Target's chief information officer is hanging it up. Beth Jacob is resigning effective Wednesday in the wake of a massive data breach that left a smear on the company's brand and a dent in its profits, according to The Associated Press.
The Target breach led to the theft of 40 million credit and debit card accounts in transactions that occurred from Nov. 27 to Dec. 15. But the data theft took a heavier toll on the retailing giant's customers, affecting about 45.7 million shoppers in 2005. KrebsOnSecurity broke the news last month that at the heart of the costly breach were network credentials stolen from a third-party vendor.
Nevertheless, it appears Jacob is taking the fall.
"Target Chairman, President and CEO Gregg Steinhafel said in a statement released to The Associated Press that the company will search for an interim chief information officer who can help guide the company through the transformation. Jacob had been in her current role since 2008 and oversaw teams in the U.S. and India," the AP reported.
What Really Happened?
Target isn't the only retailer to see a breach recently. Neiman Marcus said after Target's problems became public that it, too, may have been breached. And just Wednesday Sally Beauty Holdings responded publicly to rumors of a systems breach.
"Recently, our systems detected an attempted intrusion into our Sally Beauty Supply LLC network, and we believe we promptly mitigated potential issues arising from this intrusion," the company said in a statement. "As a result of our ongoing investigation, which included assistance from a top-tier security firm, we have no reason to believe there has been any loss of credit card or consumer data. We will continue to investigate and actively monitor this situation."
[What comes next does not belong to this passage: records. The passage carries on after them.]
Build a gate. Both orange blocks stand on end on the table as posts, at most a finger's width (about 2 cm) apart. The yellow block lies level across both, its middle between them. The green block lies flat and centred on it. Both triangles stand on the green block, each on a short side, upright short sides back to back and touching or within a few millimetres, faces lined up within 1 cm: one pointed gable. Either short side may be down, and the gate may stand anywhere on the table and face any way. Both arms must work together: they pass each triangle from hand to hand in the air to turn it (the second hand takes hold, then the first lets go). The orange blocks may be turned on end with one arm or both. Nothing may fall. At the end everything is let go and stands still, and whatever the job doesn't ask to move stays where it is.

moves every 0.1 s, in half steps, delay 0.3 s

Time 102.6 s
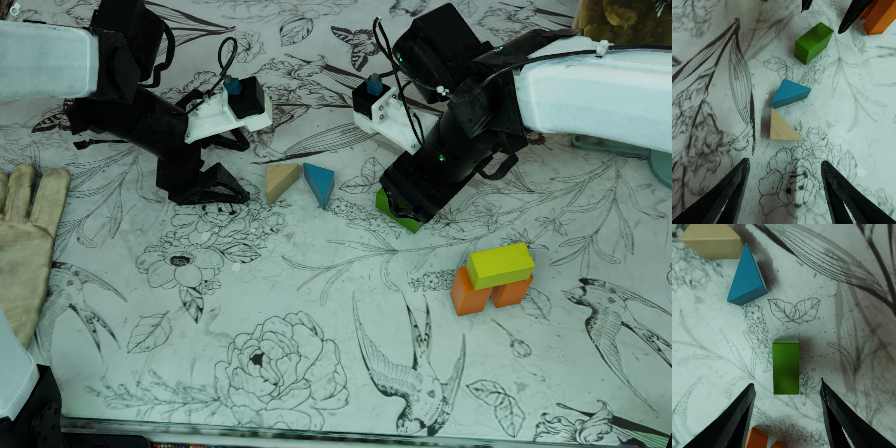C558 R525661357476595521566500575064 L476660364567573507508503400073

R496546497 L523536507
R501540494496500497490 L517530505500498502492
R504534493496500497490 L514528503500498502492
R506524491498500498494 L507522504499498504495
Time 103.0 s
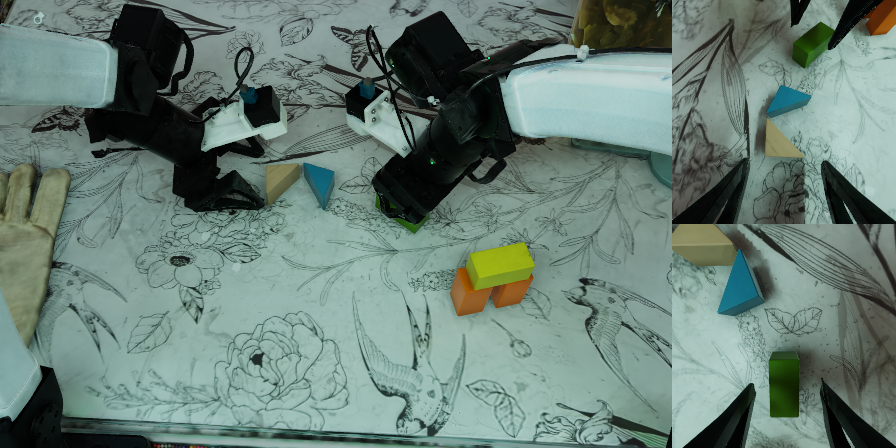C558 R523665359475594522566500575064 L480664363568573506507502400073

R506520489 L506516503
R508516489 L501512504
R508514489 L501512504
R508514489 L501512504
We caught up with Chester Wisniewski, senior security adviser at Sophos, to get his thoughts on the Target CIO resignation and the Sally Beauty Supply breach. Although he had no comment on Target, he told us details on the Sally breach were scant. That, he said, makes it hard to know what happened.
Would Chip Tech Help?
"It would be a reasonable conclusion that something similar to what happened at Neiman Marcus and Target occurred at Sally Beauty Supply," Wisniewski said. He went on to point out how susceptible American retailers are to this type of attack due to the lack of chip technology in credit cards used in the U.S.
In fact, he's not so sure retailers are 100 percent to blame for the rash of data breaches lately.
"While retailers certainly have a responsibility to customers and shareholders to prevent this type of theft, the best way to solve the problem is to stop using 16 digits as if they are a secret code that unlocks people's bank accounts," Wisniewski said. "The card industry itself has at least as much responsibility for resolving this problem as the merchants."